My uncle is here with us visiting from Cuba. Of course that means that my entire family is going out of their way to show him a good time for the duration of his stay. We’re taking him places and showing him around Southern California and all that it entails.
“Que quieres ver?”
“Quiero verlo todo.”
He wants to see everything.
He wants to do everything.
I struggled with what to feed him.
“Que quieres comer?”
He wants a taste of everything.
Really? Cuban food? American food?
Rather than guess, I decided it would save me a lot of time and energy if I just asked if there was anything specific he was craving.
He responded that since I was asking, he was kind of looking forward to having a good old-fashioned steak. I was ready to immediately go pick up some rib-eyes and slap them on the barbecue (which I’m sure he wouldn’t have objected to, but that’s not important right now), when he suddenly got a kind of wistful expression and launched into the description of the steak of his dreams;
Thinly sliced, tender, marinated with garlic and lime, smothered in crisp onions, and sprinkled ever so slightly with fresh parsley. He actually closed his eyes when he got to the part about the fresh parsley.
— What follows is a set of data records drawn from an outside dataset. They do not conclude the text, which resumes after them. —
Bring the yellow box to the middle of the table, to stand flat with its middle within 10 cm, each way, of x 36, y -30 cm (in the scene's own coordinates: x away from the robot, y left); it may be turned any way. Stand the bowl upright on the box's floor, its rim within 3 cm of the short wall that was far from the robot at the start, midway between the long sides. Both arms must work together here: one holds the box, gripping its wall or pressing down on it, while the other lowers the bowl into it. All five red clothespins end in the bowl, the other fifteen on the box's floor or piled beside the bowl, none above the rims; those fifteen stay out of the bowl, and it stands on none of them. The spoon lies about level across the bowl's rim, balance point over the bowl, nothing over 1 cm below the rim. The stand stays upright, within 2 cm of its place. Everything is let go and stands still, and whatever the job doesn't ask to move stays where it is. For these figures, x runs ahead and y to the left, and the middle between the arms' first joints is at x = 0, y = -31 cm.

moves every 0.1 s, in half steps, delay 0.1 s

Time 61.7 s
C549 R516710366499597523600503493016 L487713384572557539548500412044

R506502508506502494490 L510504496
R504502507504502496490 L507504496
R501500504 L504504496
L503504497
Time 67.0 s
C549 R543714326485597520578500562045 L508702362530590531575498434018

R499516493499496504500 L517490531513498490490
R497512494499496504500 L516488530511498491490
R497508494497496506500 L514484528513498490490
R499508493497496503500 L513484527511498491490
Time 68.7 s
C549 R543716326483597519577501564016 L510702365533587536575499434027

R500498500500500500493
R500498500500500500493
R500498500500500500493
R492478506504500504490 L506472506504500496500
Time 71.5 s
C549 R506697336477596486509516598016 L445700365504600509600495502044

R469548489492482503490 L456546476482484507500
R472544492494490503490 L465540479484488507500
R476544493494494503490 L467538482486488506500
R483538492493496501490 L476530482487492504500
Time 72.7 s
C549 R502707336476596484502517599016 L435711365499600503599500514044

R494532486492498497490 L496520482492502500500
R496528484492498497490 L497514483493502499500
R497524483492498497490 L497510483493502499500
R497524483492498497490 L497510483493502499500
To be honest, it was a little heartbreaking.
“Con mucho gusto.”
I was going to do whatever it took to recreate that moment that was obviously stuck in his memory from much happier times. I went to the butcher and got some top sirloin and asked him to please slice it paper thin. He asked me three times if I was sure I wanted it sliced so thin. That beautiful cut? Was I sure? He almost cried, but did it according to my specifications. (If he had been a Cuban butcher there wouldn’t have been even a moment’s hesitation, but that’s not important right now).
I went home and I could barely prepare the steaks and marinade through my tears.
I served the steak and he took the first bite. It was perfect, he said. Just perfect. Exactly what he wanted and it tasted exactly how he dreamed it would. Even better, he said, because he could feel the love with which it was prepared. He was so, so very grateful. Of course he wanted to know my secret.
I didn’t have the heart to tell him that my secret ingredient was the ocean of salty tears that I cried while I was preparing the marinade. Apparently they must taste just like love. Who knew?
Bistec de Palomilla
3 lbs. Top Sirloin steak – sliced very thin
10 garlic cloves – diced
juice of 2 fresh limes
1 yellow onion thinly sliced
salt and coarse black pepper to taste
olive oil (twice around the pan)
3 Tbsp. Fresh chopped parsley
1) Rub about 2/3rds of the garlic into the steaks on both sides
2) Squeeze the juice of one of the limes onto the steaks.
3) Season with salt and pepper to taste.
4) Place the steaks into a plastic ziplock bag.
5) Add the sliced onion to the bag.
6) Place the bag in the refrigerator and allow to marinate – preferably overnight, but at least for one hour.
7) Remove the steaks from the marinade and pat dry. Reserve the marinade. Set the onions aside.
8) Heat olive oil in a large frying pan.
9) Fry the steaks quickly about 1 minute per side and remove to a warm platter.
10) Squeeze the juice of the other lime into the pan and stir, this will “clean” any burnt bits from the pan.
11) Add the remaining marinade, onions and garlic to the lime juice and quickly stir together over medium heat for about 5 minutes. The onions should still be crisp and the garlic should not be brown.
12) Pour the onion mixture over the steaks on the platter. And garnish with the chopped fresh parsley.
VERY IMPORTANT: Close your eyes and savor that first bite and thank God for freedom.